Our Whatcom County big freeze of January 2024 was tough on landscape and garden plants.
An atmospheric river first drenched the soils. Temperatures were almost balmy, and many plants (and gardeners) let down their guard. Next came very cold temperatures and even colder winds. The upper layer of soil froze, followed by more wind and snow. Tender evergreen shrubs like California lilac and California bay laurel, at the limit of their hardiness range, died back. Hardy, overwintering vegetables like kale and leeks were blasted.
The cold hardiest vegetables (Winter Vegetable Production on Small Farms and Gardens West of the Cascades, p. 38) include corn salad and spinach. (And chickweed! an edible spring-tonic.) All are cold hardy to 0 degrees Fahrenheit (-18 degrees Celsius). When the snow had melted, as I cut back the gloppy remains of the normally extremely hardy leeks, I saw small corn salad plants, bright green against the thawed ground.
Amid variable weather events and ongoing climate change in the Pacific Northwest, we might expect another freezing event this winter. You can improve winter adaptation for the plants in your garden and prepare plants for winter cold with some tools and tips.
Right plant, right place, right mulch. For trees and ornamentals, adding a thick insulating layer of mulch, such as arborist wood chips, provides substrate for fine absorbing roots and insulates the organic layer and upper mineral soil. Frozen top soils might have been the ultimate death knell this year for my showy, 8-year-old California lilac (Ceanothus), which had made it through several years of past freezes protected not far from a south-facing wall.

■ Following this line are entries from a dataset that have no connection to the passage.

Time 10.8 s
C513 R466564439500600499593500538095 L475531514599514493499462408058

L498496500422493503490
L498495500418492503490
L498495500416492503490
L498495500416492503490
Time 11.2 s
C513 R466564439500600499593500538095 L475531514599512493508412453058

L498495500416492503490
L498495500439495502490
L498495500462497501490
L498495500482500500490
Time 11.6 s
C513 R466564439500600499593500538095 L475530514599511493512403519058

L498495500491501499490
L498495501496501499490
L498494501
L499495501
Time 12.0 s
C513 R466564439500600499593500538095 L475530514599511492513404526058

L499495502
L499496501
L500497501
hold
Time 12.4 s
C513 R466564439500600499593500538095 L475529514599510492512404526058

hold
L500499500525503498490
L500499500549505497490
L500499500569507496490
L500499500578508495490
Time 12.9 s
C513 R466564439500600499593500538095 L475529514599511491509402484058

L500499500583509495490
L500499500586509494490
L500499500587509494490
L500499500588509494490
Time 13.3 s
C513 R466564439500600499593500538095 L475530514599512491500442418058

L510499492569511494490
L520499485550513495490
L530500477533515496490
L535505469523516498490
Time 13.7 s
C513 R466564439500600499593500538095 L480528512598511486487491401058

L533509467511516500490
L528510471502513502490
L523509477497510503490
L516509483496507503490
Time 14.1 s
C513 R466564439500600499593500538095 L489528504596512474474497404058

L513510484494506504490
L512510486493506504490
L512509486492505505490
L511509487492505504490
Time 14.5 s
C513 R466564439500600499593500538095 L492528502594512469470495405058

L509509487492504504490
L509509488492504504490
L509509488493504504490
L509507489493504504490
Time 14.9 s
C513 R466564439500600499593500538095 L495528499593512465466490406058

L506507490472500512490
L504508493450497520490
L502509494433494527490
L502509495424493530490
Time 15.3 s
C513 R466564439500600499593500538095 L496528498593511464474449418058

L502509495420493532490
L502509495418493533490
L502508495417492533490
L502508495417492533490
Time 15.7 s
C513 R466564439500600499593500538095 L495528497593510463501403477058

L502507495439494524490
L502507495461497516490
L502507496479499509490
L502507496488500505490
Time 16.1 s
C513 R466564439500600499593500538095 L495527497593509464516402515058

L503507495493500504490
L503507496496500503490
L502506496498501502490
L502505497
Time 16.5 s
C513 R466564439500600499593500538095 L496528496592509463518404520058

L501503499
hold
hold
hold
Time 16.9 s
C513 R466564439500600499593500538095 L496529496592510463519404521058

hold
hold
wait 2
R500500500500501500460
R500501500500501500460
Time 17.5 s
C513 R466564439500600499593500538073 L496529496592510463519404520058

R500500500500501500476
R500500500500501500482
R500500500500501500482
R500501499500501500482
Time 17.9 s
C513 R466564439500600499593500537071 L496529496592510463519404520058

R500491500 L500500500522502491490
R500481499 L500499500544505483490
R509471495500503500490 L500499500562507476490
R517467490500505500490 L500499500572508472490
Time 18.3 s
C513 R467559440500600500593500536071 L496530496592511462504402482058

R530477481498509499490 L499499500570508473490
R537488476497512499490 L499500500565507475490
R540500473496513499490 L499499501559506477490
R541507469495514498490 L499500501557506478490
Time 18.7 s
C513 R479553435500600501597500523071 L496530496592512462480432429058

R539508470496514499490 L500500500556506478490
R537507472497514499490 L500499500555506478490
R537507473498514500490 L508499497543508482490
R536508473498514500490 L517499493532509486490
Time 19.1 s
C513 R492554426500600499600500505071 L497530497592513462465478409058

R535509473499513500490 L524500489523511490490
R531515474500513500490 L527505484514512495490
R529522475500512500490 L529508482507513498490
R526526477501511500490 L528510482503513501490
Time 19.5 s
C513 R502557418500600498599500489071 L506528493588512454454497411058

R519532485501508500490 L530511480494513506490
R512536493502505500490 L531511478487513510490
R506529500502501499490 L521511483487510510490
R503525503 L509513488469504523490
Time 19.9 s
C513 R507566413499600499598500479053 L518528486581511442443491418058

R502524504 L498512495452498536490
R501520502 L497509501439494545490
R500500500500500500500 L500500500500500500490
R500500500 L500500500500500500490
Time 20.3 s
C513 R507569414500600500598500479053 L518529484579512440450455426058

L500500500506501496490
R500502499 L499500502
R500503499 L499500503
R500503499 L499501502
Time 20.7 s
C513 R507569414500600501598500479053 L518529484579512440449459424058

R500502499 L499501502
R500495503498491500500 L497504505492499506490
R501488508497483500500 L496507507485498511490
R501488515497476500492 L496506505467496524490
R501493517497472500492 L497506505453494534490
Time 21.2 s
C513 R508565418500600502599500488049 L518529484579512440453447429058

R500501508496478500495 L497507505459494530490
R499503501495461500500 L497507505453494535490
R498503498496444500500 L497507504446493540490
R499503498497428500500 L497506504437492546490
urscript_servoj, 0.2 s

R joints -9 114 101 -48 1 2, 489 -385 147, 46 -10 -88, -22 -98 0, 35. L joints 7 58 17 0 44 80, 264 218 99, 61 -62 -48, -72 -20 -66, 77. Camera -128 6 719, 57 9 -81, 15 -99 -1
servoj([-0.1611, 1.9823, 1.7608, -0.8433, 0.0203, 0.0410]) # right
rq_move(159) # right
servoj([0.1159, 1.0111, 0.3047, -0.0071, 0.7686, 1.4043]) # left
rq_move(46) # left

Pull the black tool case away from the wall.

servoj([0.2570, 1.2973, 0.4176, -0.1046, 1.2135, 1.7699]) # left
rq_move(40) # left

Increases in global average surface temperature (roughly 2 degrees F or 1 degree C) contribute more energy to the overall climate, fueling bigger swings in moisture, storms, and temperatures. Northwest gardeners are having to pay careful attention when choosing, siting, and managing their home garden plants.
USDA Hardiness Map Updated
The USDA recently updated the US plant hardiness zones (growing zones, planting zones) to reflect a changing climate. In Whatcom County, Bellingham and Ferndale’s zones warmed for the first time from zone 8a to zone 8b. Lynden’s plant hardiness zone remains unchanged at 8a. The temperature change cited by USDA is +2 degrees F from 2012 to 2023. The Sunset Western Garden Book is an example of a gardeners resource that uses these important measures.